The objective of this issue is to showcase research in the social and behavioral sciences that embraces this complexity, and that integrates theory, data, and methods from the social and biomedical sciences to advance our understanding of social and biological processes that contribute to, or derive from, social stratification across the life course. We encourage scholarship that utilizes multilevel, longitudinal data to illuminate these biosocial pathways. Social and economic inequalities are fundamental determinants of mental and physical health outcomes, which, in turn, play important roles in perpetuating social stratification. Thus, to fully achieve a biosocial perspective on how social inequality emerges as a result of both intra- and inter-generational processes, it is necessary to study both how biological mechanisms influence social and economic outcomes, and how social and economic contexts and processes shape biological function and the emergence of health inequalities. The focus of the issue will be on these processes and not specific disease outcomes in order to promote research that can inform policies that reduce social and health inequalities more broadly. We have arrived at a unique intellectual moment when research in this area is advancing quickly, and an issue dedicated to Biosocial Pathways has the potential to lay the foundation for a generation of innovative scholarship.

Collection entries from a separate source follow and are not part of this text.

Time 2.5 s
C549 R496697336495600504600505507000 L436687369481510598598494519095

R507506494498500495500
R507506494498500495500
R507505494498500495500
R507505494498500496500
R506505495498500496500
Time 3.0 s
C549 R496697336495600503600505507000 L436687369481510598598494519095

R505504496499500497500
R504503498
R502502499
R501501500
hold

Please click here for a full description of the topics covered in this call for papers.

Anticipated Timeline

Prospective contributors should submit a CV and an abstract (up to two pages in length, single or double spaced) of their study along with up to two pages of supporting material (e.g., tables, figures, pictures, etc.) no later than 5 PM EST on September 15, 2015 to:

https://rsfjournal.onlineapplicationportal.com

All submissions must be original work that has not been previously published in part or in full. Only abstracts submitted to https://rsfjournal.onlineapplicationportal.com will be considered. Each paper will receive a $1,000 honorarium when the issue is published. Thomas McDade (professor and director of the Laboratory for Human Biology Research, Northwestern University) and Kathleen Mullan Harris (James Haar Distinguished Professor of Sociology and University of North Carolina, Chapel Hill) will edit the journal issue. All questions regarding this issue should be directed to Suzanne Nichols, Director of Publications, at journals@rsage.org and not to the email addresses of the editors of the special issue.

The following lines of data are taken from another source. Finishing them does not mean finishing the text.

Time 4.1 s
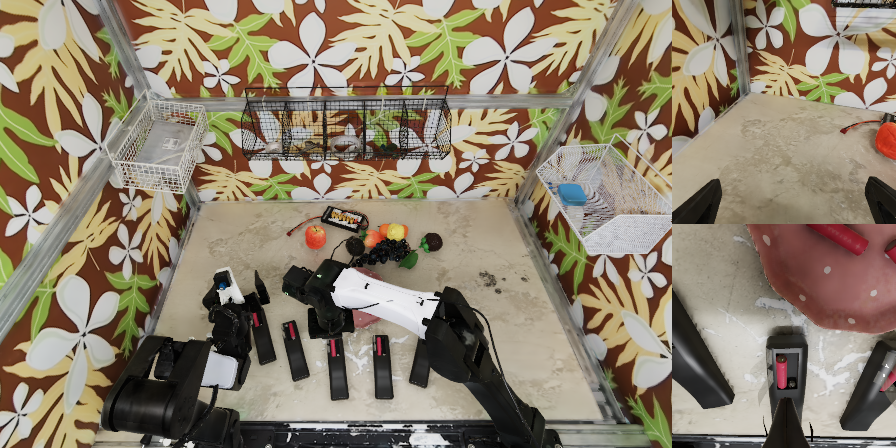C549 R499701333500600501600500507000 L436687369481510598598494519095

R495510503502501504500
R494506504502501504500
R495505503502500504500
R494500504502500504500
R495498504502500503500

A conference will take place at RSF in New York City on March 4, 2016. The selected contributors will gather for a one-day workshop to present draft papers (due on February 5, 2016, a month prior to the conference) and receive feedback from the other contributors and editors. Travel costs, food, and lodging will be covered by the foundation. Papers will be circulated before the conference. After the conference, the authors will submit their revised drafts. The papers will then be sent out to two additional scholars for formal peer review. Having received feedback from reviewers and the RSF board, authors will revise their papers. The full and final issue will be published in the spring of 2017. Papers will be published open access on the RSF website as well as in several digital repositories, including JSTOR and UPCC/Muse.